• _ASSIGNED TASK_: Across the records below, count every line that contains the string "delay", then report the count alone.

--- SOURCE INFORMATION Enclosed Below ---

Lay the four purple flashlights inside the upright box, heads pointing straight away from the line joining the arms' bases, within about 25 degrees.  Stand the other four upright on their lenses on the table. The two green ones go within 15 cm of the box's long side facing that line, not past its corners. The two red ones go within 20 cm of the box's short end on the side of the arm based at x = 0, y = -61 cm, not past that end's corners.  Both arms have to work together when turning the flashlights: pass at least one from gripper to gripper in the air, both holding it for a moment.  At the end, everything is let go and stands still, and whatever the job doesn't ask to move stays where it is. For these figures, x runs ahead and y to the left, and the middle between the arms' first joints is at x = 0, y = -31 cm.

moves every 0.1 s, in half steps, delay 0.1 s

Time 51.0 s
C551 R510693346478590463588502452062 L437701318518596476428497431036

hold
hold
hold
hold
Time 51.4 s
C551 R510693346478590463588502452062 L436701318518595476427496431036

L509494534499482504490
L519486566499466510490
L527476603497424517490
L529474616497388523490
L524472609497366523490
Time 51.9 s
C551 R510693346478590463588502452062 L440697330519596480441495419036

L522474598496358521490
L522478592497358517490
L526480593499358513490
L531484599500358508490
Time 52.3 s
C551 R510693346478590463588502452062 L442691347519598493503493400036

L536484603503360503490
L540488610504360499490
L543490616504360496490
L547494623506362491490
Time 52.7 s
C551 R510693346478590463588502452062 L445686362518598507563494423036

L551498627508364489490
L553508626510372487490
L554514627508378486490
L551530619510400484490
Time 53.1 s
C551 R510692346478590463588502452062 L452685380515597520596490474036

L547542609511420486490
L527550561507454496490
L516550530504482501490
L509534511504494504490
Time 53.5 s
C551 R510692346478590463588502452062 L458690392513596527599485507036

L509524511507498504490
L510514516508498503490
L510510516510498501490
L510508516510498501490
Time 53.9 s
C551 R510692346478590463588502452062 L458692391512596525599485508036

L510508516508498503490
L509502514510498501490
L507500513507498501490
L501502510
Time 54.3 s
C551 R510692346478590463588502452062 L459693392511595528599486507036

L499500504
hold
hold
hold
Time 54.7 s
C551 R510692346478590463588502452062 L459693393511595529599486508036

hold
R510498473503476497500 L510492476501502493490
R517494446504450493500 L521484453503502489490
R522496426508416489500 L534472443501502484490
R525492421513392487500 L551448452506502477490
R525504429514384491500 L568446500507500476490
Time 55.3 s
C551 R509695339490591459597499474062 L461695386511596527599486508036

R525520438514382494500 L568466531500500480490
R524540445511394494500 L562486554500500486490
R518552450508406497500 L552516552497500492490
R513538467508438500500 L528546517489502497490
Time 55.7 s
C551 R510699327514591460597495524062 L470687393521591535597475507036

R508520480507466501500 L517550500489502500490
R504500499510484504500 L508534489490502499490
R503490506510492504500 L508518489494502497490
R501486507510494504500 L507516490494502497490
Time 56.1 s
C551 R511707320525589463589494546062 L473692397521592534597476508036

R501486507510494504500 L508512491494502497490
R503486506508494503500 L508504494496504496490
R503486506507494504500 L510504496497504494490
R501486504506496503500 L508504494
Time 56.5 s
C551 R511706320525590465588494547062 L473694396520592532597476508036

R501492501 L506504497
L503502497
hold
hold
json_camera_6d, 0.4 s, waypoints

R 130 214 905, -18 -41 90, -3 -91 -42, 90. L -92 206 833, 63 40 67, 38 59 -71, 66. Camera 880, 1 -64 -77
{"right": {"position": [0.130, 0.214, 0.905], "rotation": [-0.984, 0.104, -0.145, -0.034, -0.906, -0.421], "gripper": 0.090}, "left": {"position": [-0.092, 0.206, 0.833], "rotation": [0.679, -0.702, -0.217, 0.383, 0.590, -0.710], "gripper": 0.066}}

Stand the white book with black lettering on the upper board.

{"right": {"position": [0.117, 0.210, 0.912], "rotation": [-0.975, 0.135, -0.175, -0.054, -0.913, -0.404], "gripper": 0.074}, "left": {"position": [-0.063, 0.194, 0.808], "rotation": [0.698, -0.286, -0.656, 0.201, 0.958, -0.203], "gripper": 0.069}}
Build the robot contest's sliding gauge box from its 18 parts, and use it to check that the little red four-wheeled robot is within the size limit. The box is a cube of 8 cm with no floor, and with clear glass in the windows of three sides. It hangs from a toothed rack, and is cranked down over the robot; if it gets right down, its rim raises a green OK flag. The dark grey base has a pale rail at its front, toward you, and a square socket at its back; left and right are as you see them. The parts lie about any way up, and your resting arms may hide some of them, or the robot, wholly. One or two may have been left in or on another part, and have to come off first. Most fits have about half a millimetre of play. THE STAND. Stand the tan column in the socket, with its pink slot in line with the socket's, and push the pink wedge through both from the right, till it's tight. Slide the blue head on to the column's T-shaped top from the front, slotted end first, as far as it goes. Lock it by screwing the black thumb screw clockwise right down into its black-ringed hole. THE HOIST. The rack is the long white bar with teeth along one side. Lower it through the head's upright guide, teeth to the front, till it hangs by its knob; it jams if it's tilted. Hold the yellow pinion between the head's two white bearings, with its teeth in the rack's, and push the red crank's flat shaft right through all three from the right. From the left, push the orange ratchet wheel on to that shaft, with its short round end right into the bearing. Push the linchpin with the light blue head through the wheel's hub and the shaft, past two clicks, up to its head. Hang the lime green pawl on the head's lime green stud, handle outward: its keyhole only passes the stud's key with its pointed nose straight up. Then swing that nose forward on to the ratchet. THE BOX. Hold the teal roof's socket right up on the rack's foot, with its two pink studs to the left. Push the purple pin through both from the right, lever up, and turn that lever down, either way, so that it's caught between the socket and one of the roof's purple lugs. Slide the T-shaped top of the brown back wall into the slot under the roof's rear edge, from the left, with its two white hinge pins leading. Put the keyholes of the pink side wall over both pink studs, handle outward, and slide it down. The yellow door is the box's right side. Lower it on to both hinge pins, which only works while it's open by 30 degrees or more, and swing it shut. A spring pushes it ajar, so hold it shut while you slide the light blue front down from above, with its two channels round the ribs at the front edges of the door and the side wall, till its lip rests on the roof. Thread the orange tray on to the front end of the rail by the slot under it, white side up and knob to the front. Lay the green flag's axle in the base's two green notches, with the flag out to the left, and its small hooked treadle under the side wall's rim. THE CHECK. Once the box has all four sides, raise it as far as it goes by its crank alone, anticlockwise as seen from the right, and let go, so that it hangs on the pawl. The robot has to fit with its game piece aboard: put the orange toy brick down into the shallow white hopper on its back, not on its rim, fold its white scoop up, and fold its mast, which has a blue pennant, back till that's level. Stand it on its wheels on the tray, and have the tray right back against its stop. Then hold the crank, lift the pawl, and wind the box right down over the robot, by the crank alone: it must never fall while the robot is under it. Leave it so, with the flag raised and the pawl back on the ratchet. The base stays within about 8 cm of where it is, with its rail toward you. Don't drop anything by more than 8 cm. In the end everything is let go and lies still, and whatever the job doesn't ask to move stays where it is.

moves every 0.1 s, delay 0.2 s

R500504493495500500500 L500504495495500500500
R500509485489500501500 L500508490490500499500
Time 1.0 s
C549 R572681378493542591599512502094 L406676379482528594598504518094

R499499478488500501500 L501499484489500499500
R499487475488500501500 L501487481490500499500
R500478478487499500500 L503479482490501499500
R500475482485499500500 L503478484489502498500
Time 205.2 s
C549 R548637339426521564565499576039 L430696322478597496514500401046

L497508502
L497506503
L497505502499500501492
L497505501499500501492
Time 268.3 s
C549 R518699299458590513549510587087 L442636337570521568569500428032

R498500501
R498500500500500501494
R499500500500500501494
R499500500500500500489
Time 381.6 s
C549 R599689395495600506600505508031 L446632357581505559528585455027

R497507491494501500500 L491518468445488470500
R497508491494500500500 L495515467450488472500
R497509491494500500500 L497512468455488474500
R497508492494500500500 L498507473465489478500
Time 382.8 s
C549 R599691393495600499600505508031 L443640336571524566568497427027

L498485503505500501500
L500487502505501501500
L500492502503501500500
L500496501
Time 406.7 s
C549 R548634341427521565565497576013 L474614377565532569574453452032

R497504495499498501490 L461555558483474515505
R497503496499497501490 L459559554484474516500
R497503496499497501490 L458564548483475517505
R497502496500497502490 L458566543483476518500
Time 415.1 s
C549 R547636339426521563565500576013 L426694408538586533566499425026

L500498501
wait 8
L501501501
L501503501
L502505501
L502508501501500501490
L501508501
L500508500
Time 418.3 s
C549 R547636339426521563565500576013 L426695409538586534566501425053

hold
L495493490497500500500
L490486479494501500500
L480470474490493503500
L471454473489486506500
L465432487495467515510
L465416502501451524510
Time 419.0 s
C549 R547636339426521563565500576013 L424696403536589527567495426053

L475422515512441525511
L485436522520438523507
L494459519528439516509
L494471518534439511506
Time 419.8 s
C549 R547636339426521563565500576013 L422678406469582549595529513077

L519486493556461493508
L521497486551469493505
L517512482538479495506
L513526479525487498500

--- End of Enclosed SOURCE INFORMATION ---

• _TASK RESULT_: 2